Deduplicating Btrfs

1. Intro

BTRFS supports deduplication. According to the BTRFS docs:

Deduplication is the process of looking up identical data blocks tracked separately and creating a shared logical link while removing one of the copies of the data blocks. This leads to data space savings while it increases metadata consumption.

BTRFS provides the basic building blocks for deduplication allowing other tools to choose the strategy and scope of the deduplication.

So, to take advantage of deduplication in BTRFS, we have to use one of these deduplication tools.

We will use BEES (Best-Effort Extent-Same). It is a block-oriented userspace deduplication agent designed for large btrfs filesystems.

2. Installation

In a Debian 12 server we have to build it from the source:

cd ~
git clone https://github.com/Zygo/bees
cd bees/
apt install -y build-essential btrfs-progs markdown
make
make install
which beesd
apt install -y uuid-runtime    # it installs 'uuidparse'

3. Configuration

For more details look at this page.

First we need to find out the UUIDs of the filesystems we want to run Bees on:

btrfs filesystem show

Then we should create a config file for each filesystem, like this:

cat <<EOF > /etc/bees/disk1.conf
UUID=91f2d0de-6678-4e89-9b0d-9ab8bdc724f2
OPTIONS="-P -v 6"
DB_SIZE=$((256*1024*1024))
EOF

The sample config file /etc/bees/beesd.conf.sample has also some comments with some explanations.

4. Running

We want to run Bees as a service (one for each filesystem):

cp ~/bees/scripts/beesd@.service /lib/systemd/system/

systemctl enable --now beesd@fe0a1142-51ab-4181-b635-adbf9f4ea6e6.service
systemctl enable --now beesd@91f2d0de-6678-4e89-9b0d-9ab8bdc724f2.service

systemctl status 'bees*'

After it has been running for some time (maybe a few hours or more), we will notice that the amount of the used disk space is decreased:

btrfs filesystem show

The command top will also show that bees is working intensively.

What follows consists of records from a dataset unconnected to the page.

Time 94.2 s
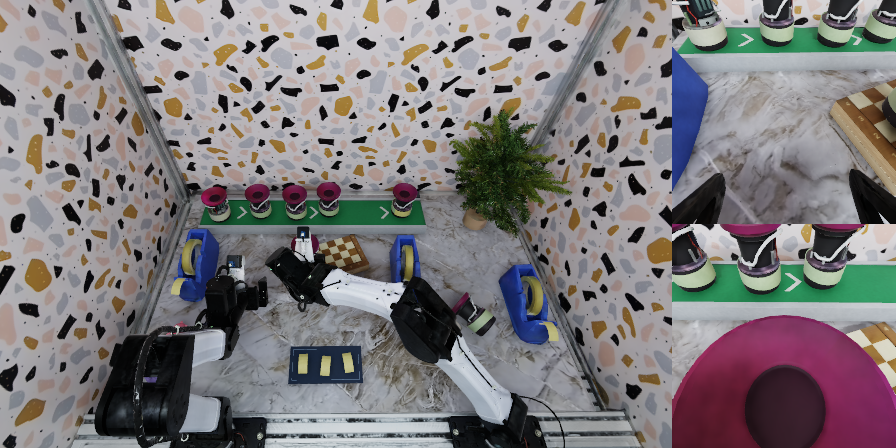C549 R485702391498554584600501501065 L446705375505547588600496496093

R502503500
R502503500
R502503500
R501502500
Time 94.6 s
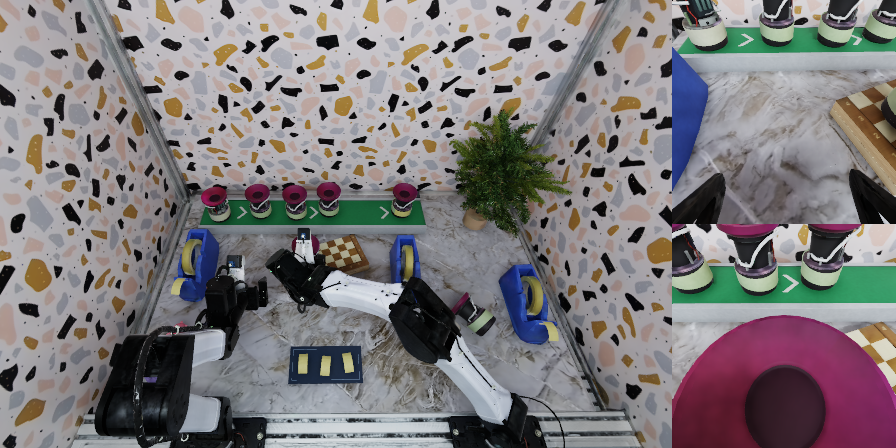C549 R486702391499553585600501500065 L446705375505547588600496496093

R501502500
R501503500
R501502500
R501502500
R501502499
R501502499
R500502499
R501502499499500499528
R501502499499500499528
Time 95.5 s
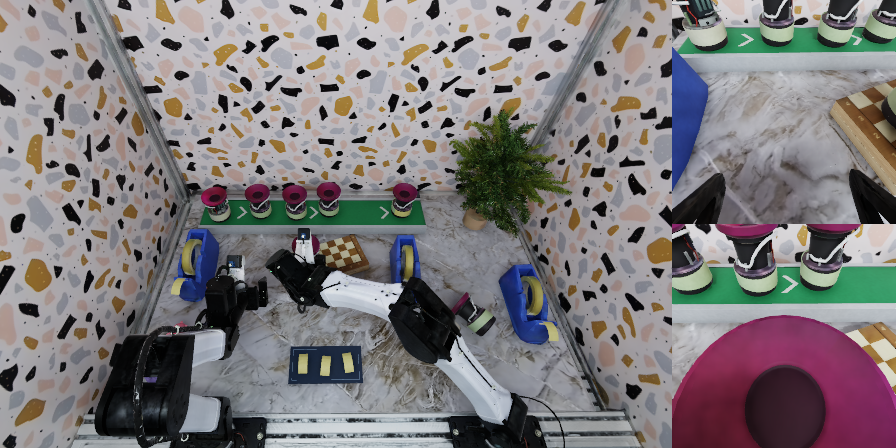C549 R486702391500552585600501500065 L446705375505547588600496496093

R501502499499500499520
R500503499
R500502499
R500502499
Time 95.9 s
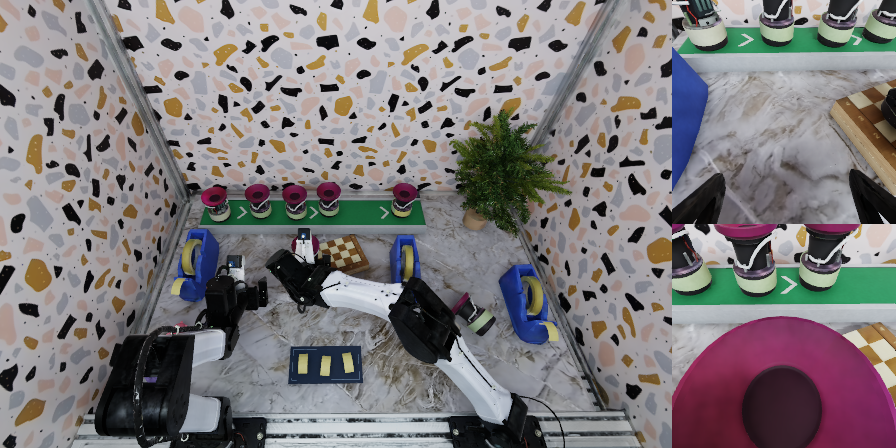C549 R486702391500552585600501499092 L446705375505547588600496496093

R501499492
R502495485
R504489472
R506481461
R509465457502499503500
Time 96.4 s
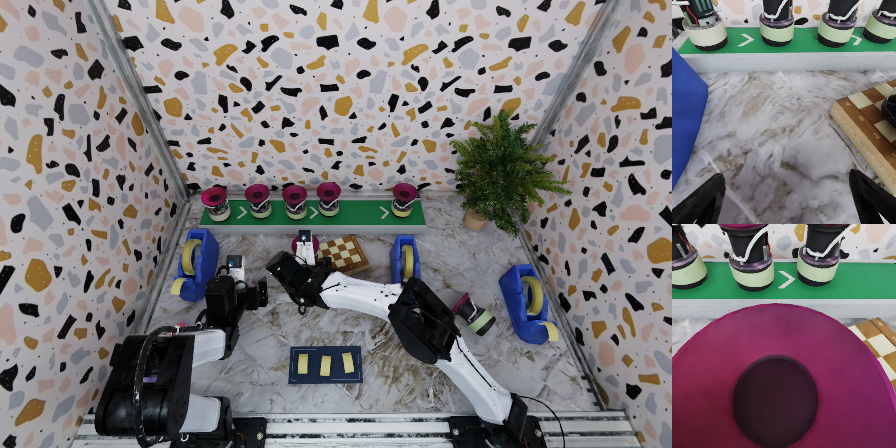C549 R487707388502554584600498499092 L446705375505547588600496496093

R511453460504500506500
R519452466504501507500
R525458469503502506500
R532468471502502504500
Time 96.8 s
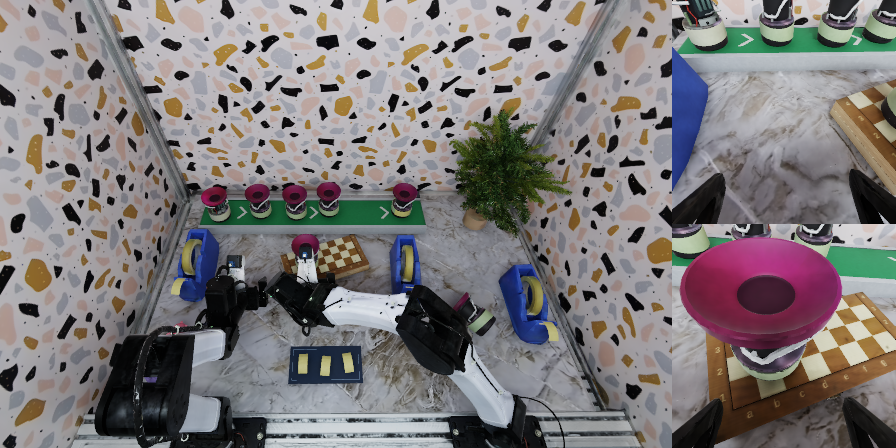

Because I use LXD containers, mostly with the same operating system, and also use Docker (on the host and on the containers), there is a lot of opportunity for deduplication. I have noticed a great decrease in the used disk space, about 20-25% of the original disk space. For example, if there were 400GB of the disk used, after deduplication it went down to 100GB.